Cet homme qui te dit : la souffrance est nécessaire, fuis-le.

Cet homme qui te dit : le malheur est inévitable, fuis-le.

Pourquoi ne m'écoutes-tu pas ?

Livre des Sages


Une "génération" est un ensemble d'hommes dont le concept peut être défini récursivement ainsi: éduquée par la génération précédente (N-1) afin de ne pas reproduire les mêmes erreurs, la génération N apprend trop tard en quoi consistent ces erreurs, par l'expérience ; il lui reste tout juste assez de temps avant la sénilité pour professer son repentir et engloutir la génération suivante (N+1) sous ses espoirs indigestes. Ce mécanisme immuable semble donner raison aux pessimistes, selon lesquels le futur ne peut rien, et aux passéistes, selon lesquels s'était mieux avant (puisque c'était tout aussi mauvais). Il n'en est rien. Des hasards surviennent, quoi qu'ils surprennent tout le monde.

Adrian von Zögarn


Fallnir, Janvier 2010


Il n'y a pas de dictateur.

Il n'y a que des personnes clairvoyantes qui savent tout aussi bien que le peuple ce qu'il souhaite vraiment – d'ailleurs, beaucoup de dictateurs sont démocratiquement élus. Et le peuple sait exactement ce qui est bon pour lui, à la manière de ces animaux qu'il faut laisser en liberté pour qu'ils vivent au mieux. S'il semble manifester des signes d'opposition, c'est que des agents étrangers conspirent contre le gouvernement.

« Garde à vous ! »

Un an après son élection à une courte majorité, le président Gérald n'était donc pas un dictateur. L'idée n'aurait pas effleuré l'esprit de Tristan. Aurait-on prononcé ce mot, le jeune homme aurait répondu « ce n'est pas un dictateur, il n'a que l'intérêt du peuple à l'esprit ». Effectivement, l'un n'empêche pas l'autre.

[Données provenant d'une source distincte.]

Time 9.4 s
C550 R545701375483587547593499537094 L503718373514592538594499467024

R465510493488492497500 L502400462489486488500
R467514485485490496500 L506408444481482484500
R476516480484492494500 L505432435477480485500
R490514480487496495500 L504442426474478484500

De toute façon, Tristan était trop occupé pour penser. Le dos arqué, aussi raide que possible, il oscillait d'avant en arrière comme une tour plantée en terrain venteux. Il regardait dans le vague, concentré sur sa posture, certain qu'il manquait un bouton à son uniforme, bien qu'il ne pût faire le moindre mouvement pour le vérifier.

« Messieurs, je ne vais pas faire de grand discours. Ce matin nous n'accueillons pas une délégation en carton. Il ne s'agit pas d'une cérémonie de convenance. Ce ne sont pas papy et mamie qui vous regardent. Ce sera le président Gérald et le général Marien. D'habitude je vous demande d'être beaux, de vous tenir droits, la tête haute, la poitrine bombée, et caetera. Là, je veux que vous soyez parfaits. Je veux que le président vous regarde et qu'il vous trouve bien. Si j'arrive à avoir ça, ce sera tournée générale ce soir sur la base. »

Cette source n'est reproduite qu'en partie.